MICHAEL TARM   12/16/10 07:53 PM ET   AP

Honeybee Killer
Surveillance video of Gary Amaya, the alleged 'Honeybee Killer' robbing an LA Tan in Orland Park last weekend. Amaya was fatally shot when a customer interrupted the robbery and wrestled the gun away.

JOLIET, Ill. — A witness ID and other evidence suggest that a man killed by a customer during an attempted robbery of a Chicago-area tanning salon also was the gunman in an October shooting spree that terrorized residents along the Illinois-Indiana border, authorities said Thursday, but they stopped short of declaring that they had solved the case.

More than two months after a small-town police officer was wrongly charged in the shooting spree that left one person dead and two others injured, officials said they would wait for additional forensics tests before naming the deceased suspect in the robbery attempt, 48-year-old Gary Amaya, as the person responsible in the rural shootings.

Still, they acknowledged strong new evidence linking the shooting spree to Amaya, described by acquaintances as a hermit who lived for years in tumbledown trailer in the woods.

"His information does match ... the shootings," Will County, Ill., Sheriff Paul Kaupas said Thursday at a news conference.

Repeatedly pressed about whether he would say Amaya was the border-shooting gunman, Kaupas declined.
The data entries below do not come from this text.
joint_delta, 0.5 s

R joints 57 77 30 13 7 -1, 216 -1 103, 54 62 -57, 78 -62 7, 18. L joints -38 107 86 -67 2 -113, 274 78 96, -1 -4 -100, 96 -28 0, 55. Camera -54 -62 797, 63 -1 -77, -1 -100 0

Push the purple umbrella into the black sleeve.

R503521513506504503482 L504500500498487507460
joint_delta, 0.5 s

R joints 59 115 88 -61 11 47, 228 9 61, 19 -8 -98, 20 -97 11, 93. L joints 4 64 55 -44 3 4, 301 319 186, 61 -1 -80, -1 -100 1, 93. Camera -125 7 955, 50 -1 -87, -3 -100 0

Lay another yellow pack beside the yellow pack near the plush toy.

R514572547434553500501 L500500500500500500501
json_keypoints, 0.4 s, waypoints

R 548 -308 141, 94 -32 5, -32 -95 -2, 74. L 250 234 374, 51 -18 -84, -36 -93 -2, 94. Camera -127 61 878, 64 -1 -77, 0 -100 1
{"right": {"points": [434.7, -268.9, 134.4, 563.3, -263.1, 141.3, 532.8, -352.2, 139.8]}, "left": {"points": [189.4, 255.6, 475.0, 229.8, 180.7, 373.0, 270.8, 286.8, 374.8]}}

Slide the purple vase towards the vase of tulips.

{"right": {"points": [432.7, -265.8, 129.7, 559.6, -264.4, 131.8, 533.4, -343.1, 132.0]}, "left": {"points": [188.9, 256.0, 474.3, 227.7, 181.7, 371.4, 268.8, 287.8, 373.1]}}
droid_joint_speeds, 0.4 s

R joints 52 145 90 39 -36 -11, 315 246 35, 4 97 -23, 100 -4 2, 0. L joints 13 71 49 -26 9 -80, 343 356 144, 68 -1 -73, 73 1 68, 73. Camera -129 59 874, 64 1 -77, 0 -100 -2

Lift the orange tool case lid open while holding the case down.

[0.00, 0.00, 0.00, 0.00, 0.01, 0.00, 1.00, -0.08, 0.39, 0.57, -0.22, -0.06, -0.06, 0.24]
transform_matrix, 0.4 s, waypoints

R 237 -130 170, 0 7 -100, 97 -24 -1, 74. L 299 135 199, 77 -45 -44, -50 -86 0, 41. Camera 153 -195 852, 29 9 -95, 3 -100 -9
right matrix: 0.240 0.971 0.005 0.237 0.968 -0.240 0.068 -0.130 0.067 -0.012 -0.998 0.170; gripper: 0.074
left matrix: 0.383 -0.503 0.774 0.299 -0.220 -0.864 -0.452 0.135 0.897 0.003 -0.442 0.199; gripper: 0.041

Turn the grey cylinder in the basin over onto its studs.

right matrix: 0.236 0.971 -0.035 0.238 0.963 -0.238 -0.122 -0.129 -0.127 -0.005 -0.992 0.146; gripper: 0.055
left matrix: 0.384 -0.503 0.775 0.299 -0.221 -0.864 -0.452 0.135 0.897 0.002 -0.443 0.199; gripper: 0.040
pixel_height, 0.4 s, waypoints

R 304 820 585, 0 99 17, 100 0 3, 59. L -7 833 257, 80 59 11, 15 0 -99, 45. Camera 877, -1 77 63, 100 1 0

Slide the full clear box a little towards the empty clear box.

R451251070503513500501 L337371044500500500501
He added he hadn't wanted to even hold a news conference, but that reporters had been inundating his officers with calls.

The new evidence emerged two months after Will County officials arrested and jailed police officer Brian Dorian for the shooting spree, then released him after detectives verified he'd been home, logged on to his computer the morning of the attacks. Will County officials were criticized for having rushed to judgment on Dorian.

The evidence against Amaya, Kaupas said, includes ballistic tests showing a Colt .38 special revolver used in the attempted robbery at an Orland Park L.A. Tan was the same one used in the border shootings.

One of the victims of the October shootings has identified Amaya as the gunman, authorities said Thursday.

The wife of farmer Keith Dahl, 64 – shot in Lowell, Ind. – saw a photo of Amaya on television after the attempted salon robbery. She downloaded the image, printed it out and showed it to her husband, said Will County Sheriff's spokesman Ken Kaupas, a second cousin of the sheriff.

"His comment to his wife was, 'That's the guy that shot me,'" Ken Kaupas said. They then contacted investigators.

Amaya's 1992 light blue Chevy pick-up truck, found near the tanning salon, also matched the description of the one used in the October, authorities said Thursday.

Sheriff Kaupas also confirmed that the secluded hunting lodge where Amaya once worked had what he called "a honeybee farm" on the premises. The shooting spree drew national attention after the gunman asked one victim about honeybees.

Investigators said they still couldn't determine a reason for the shootings.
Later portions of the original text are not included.